Calculate the minimum number of coins needed to make change for a given amount.
Args:
n (int): The target amount for which change needs to be made.
denoms (list of int): The denominations of coins available for making change.
Returns:
int: The minimum number of coins needed to make change for the target amount.
Returns -1 if it's not possible to make change for the target amount.
"""
# Handle negative target amount
if n < 0:
return -1
# Initialize an array to store the minimum number of coins needed for each amount
num_of_coins = [float("inf") for amount in range(n + 1)]
num_of_coins[0] = 0
# Iterate over each denomination
for denom in denoms:
# Iterate over each amount from 1 to n
for amount in range(len(num_of_coins)):
# Update the minimum number of coins needed for the current amount
if denom <= amount:
num_of_coins[amount] = min(num_of_coins[amount], 1 + num_of_coins[amount - denom])

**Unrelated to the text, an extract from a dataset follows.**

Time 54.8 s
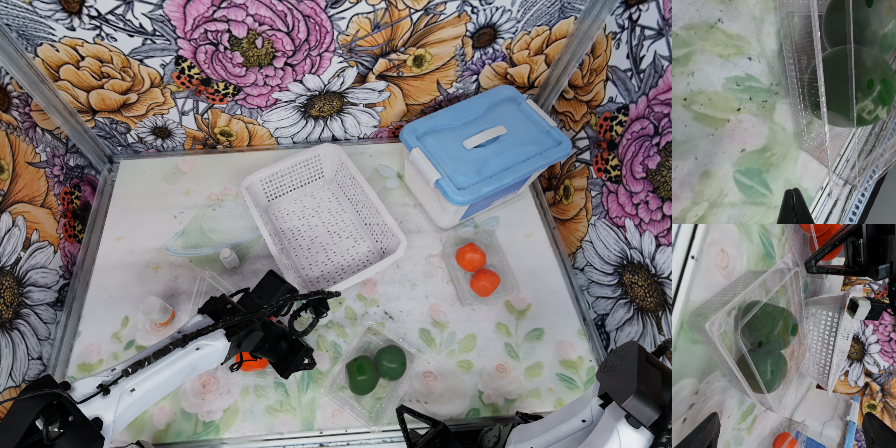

# Return the minimum number of coins needed for the target amount
return num_of_coins[n] if num_of_coins[n] != float("inf") else -1
Here's how the solution works:
First, I have added a check at the beginning of the function to handle negative target amounts and return -1 immediately to avoid `IndexError` because the list index is negative
Initialization
Initialize an array num_of_coins of size n+1, where each element represents the minimum number of coins needed to make the corresponding amount from 0 to n.

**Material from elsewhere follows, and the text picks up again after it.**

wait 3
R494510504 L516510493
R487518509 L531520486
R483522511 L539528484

Initialize all elements to infinity, except for the first element (num_of_coins[0] = 0), which represents the minimum number of coins needed to make 0, i.e., no coins.
Dynamic Programming Iteration
Iterate over each denomination in the list of denominations. For each denomination, iterate over each amount from 0 to n.
If the current denomination is less than or equal to the current amount being considered, update the num_of_coins array at the current amount by taking the minimum between the current value and 1+ the value at the index equal to the current amount minus the denomination.
Result
After completing the iteration, the value at index n in the num_of_coins array represents the minimum number of coins needed to make the amount n using the given denominations.
If the value at index n is still infinity, it means that it's not possible to make the amount n using the given denominations, so return −1 as the result.
Time and Space Complexity
The time complexity of the solution is O(nd), where n is the target amount and d is the number of denominations.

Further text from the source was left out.